Tuxtla F.C.
- Full name: Tuxtla Fútbol Club
- Nickname: Los Conejos (The Rabbits)
- Founded: 12 July 2017; 8 years ago
- Dissolved: 28 June 2019; 6 years ago
- Ground: Estadio Víctor Manuel Reyna Tuxtla Gutiérrez, Chiapas
- Capacity: 29,001
- Chairman: Enrique Badillo
- League: Liga Premier - Serie A
- 2018-19: 3rd Group II - Quarterfinals
- Website: https://www.facebook.com/tuxtlafcoficial
| Home colours | Away colours |

= Tuxtla F.C. =

Tuxtla F.C. was a Mexican football club from Tuxtla Gutiérrez, Chiapas that was active from July 12, 2017 to June 28, 2019 and competed in the Liga Premier - Serie A of the Segunda División de México, the third division level of Mexican football.
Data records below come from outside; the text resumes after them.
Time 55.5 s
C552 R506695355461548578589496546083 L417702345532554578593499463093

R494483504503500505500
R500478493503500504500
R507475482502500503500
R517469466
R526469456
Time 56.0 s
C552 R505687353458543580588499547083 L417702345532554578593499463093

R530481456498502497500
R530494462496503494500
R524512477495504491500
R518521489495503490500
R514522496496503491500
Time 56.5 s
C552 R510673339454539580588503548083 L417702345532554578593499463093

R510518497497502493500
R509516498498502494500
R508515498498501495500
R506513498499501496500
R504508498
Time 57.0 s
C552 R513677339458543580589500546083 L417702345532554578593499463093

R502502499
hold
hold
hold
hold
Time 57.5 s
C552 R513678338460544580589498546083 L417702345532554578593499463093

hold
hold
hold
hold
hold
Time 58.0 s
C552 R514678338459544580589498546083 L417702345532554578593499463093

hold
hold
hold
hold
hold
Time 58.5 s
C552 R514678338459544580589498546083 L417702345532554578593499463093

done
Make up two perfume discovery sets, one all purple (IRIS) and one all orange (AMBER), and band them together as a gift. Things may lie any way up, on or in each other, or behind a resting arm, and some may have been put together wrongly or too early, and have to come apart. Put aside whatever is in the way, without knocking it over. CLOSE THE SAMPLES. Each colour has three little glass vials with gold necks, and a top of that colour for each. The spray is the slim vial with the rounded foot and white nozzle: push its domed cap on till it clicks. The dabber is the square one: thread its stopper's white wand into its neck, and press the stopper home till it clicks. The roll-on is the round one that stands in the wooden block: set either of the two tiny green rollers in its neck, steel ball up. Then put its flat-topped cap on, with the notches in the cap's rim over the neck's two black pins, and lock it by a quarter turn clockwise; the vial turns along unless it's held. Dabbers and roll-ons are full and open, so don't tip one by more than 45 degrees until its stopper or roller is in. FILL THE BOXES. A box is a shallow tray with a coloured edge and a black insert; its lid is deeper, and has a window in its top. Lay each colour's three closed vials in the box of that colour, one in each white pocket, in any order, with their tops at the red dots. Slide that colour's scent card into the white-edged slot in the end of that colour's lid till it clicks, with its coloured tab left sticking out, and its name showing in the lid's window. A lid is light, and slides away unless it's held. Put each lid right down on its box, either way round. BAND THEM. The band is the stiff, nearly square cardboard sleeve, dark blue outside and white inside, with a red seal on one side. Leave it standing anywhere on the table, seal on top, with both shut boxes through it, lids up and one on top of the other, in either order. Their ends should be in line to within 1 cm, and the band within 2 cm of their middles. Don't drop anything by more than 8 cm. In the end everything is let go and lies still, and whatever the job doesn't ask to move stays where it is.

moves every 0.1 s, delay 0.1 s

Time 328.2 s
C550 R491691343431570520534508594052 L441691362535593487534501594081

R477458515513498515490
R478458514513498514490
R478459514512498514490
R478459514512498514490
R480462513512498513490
They played their home team match games at the Estadio Víctor Manuel Reyna.

== History ==
After local team named Chiapas F.C. was dissolved in July 2017, Jiquipilas Valle Verde F.C. was moved from Jiquipilas to Tuxtla Gutiérrez and changed its name to Tuxtla F.C. It played in the Liga Premier–Serie A, the third tier of the Segunda División de México in the 2017/18 and 2018/19 seasons. In May 2019, Cafetaleros de Tapachula was moved to Tuxtla Gutiérrez and renamed Cafetaleros de Chiapas, so on June 28, 2019, Tuxtla F.C. was dissolved and their entry in the league was taken by a Cafetaleros reserve team.